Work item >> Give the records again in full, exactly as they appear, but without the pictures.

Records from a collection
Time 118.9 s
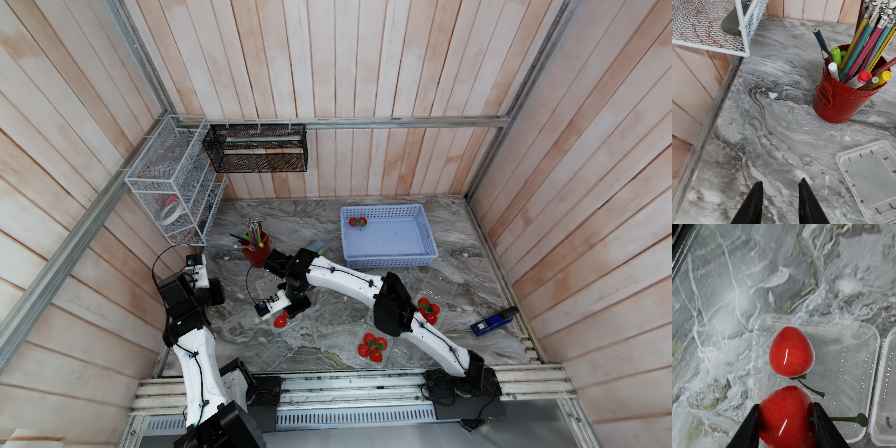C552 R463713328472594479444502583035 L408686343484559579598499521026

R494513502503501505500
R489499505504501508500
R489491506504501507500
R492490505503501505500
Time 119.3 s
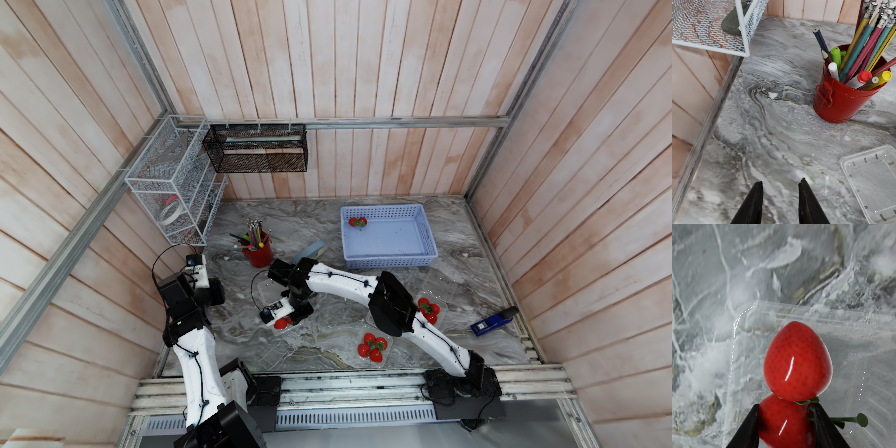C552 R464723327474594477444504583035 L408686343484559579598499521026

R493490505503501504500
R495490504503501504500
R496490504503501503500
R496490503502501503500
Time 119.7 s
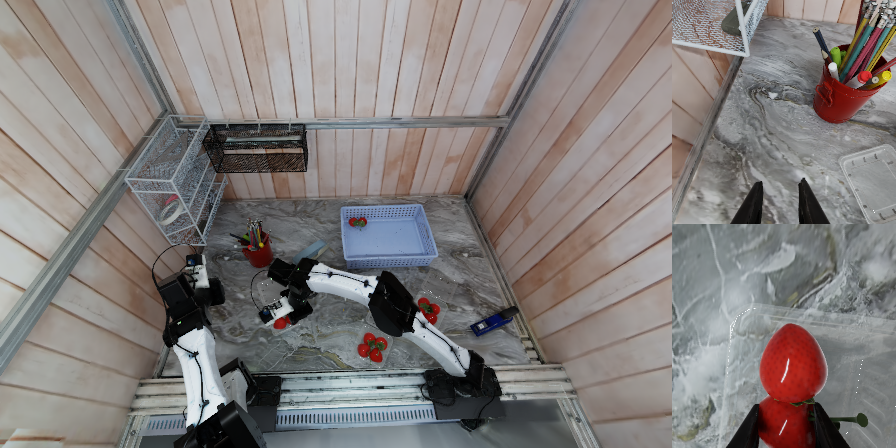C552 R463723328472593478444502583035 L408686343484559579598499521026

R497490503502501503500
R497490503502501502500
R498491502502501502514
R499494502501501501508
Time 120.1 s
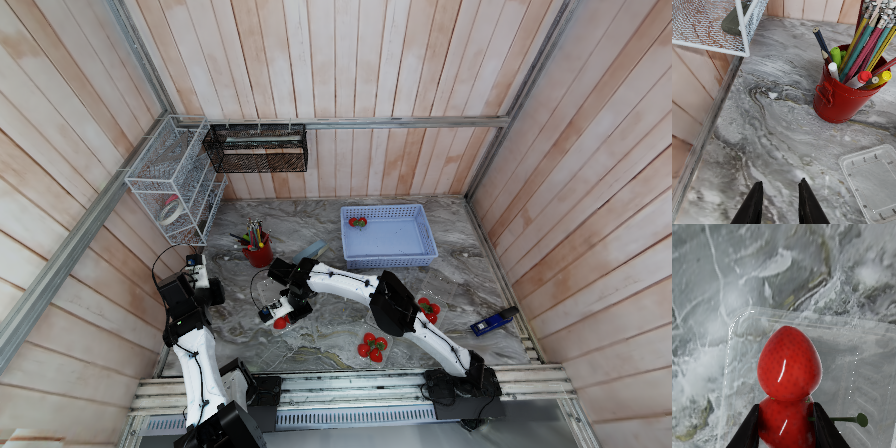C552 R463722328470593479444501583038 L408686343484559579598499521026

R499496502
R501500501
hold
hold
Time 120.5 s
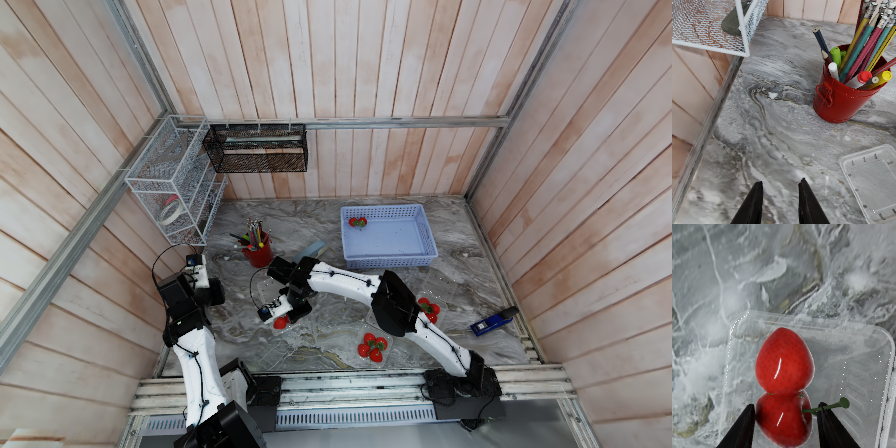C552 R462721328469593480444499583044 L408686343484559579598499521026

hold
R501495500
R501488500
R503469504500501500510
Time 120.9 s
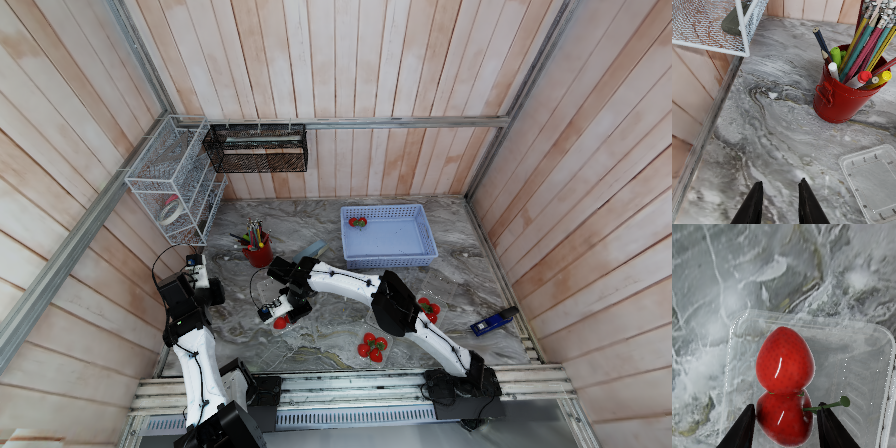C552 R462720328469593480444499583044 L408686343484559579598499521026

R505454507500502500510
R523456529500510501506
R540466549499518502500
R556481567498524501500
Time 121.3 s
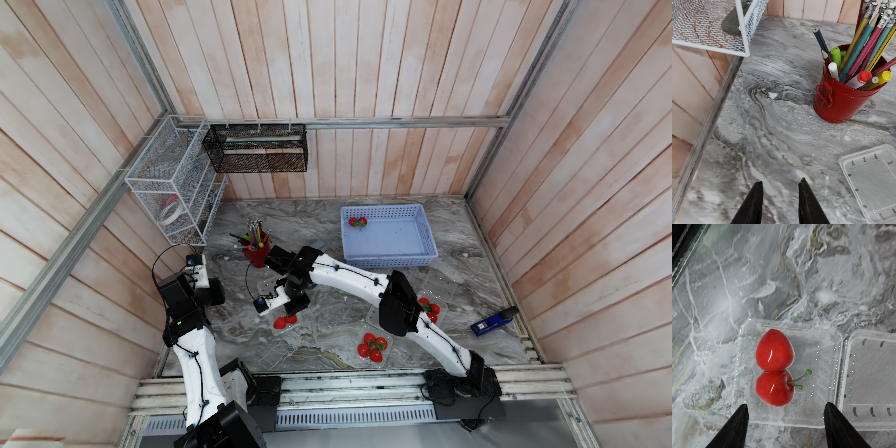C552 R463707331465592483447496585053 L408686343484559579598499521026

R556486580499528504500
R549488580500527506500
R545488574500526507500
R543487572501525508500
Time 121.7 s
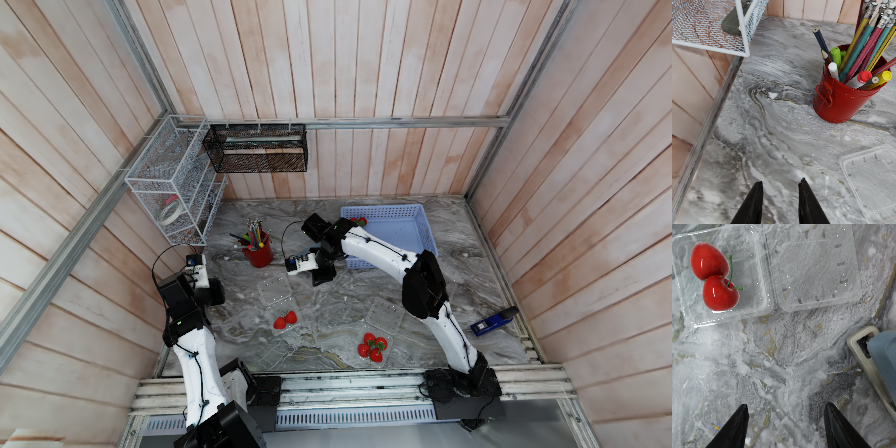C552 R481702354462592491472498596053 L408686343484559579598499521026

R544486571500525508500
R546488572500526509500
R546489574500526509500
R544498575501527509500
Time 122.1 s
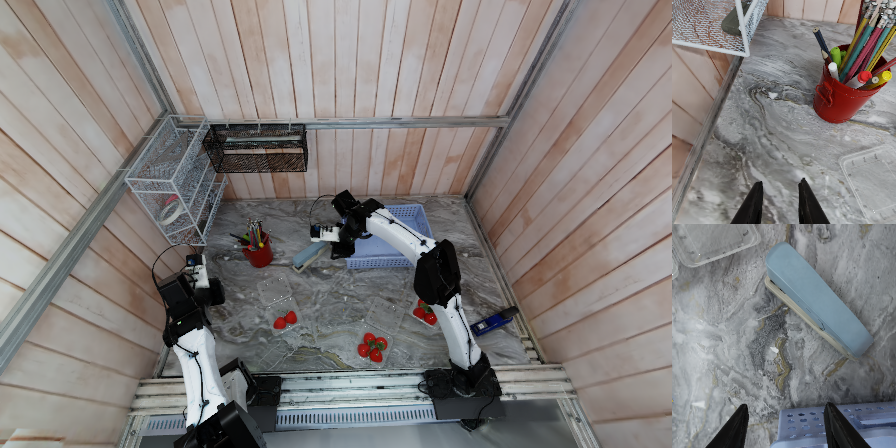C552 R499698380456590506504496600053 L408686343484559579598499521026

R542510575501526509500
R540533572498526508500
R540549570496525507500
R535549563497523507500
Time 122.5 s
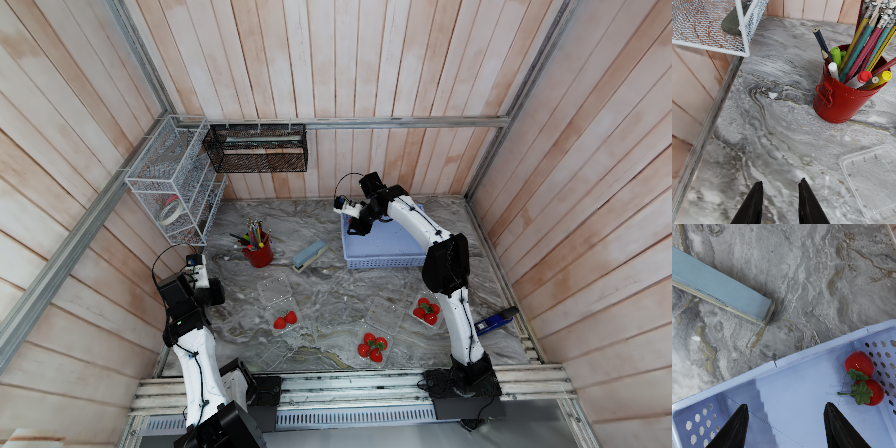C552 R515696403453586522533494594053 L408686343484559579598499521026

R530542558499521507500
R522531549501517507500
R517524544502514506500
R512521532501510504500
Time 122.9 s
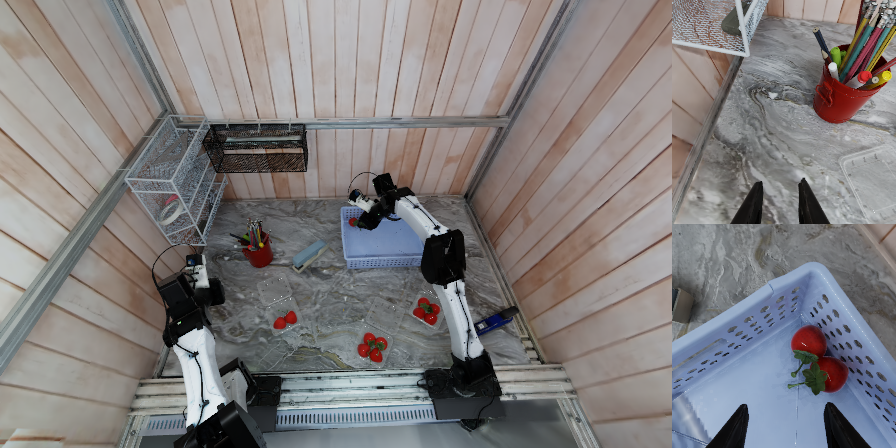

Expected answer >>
Time 118.9 s
C552 R463713328472594479444502583035 L408686343484559579598499521026

R494513502503501505500
R489499505504501508500
R489491506504501507500
R492490505503501505500
Time 119.3 s
C552 R464723327474594477444504583035 L408686343484559579598499521026

R493490505503501504500
R495490504503501504500
R496490504503501503500
R496490503502501503500
Time 119.7 s
C552 R463723328472593478444502583035 L408686343484559579598499521026

R497490503502501503500
R497490503502501502500
R498491502502501502514
R499494502501501501508
Time 120.1 s
C552 R463722328470593479444501583038 L408686343484559579598499521026

R499496502
R501500501
hold
hold
Time 120.5 s
C552 R462721328469593480444499583044 L408686343484559579598499521026

hold
R501495500
R501488500
R503469504500501500510
Time 120.9 s
C552 R462720328469593480444499583044 L408686343484559579598499521026

R505454507500502500510
R523456529500510501506
R540466549499518502500
R556481567498524501500
Time 121.3 s
C552 R463707331465592483447496585053 L408686343484559579598499521026

R556486580499528504500
R549488580500527506500
R545488574500526507500
R543487572501525508500
Time 121.7 s
C552 R481702354462592491472498596053 L408686343484559579598499521026

R544486571500525508500
R546488572500526509500
R546489574500526509500
R544498575501527509500
Time 122.1 s
C552 R499698380456590506504496600053 L408686343484559579598499521026

R542510575501526509500
R540533572498526508500
R540549570496525507500
R535549563497523507500
Time 122.5 s
C552 R515696403453586522533494594053 L408686343484559579598499521026

R530542558499521507500
R522531549501517507500
R517524544502514506500
R512521532501510504500
Time 122.9 s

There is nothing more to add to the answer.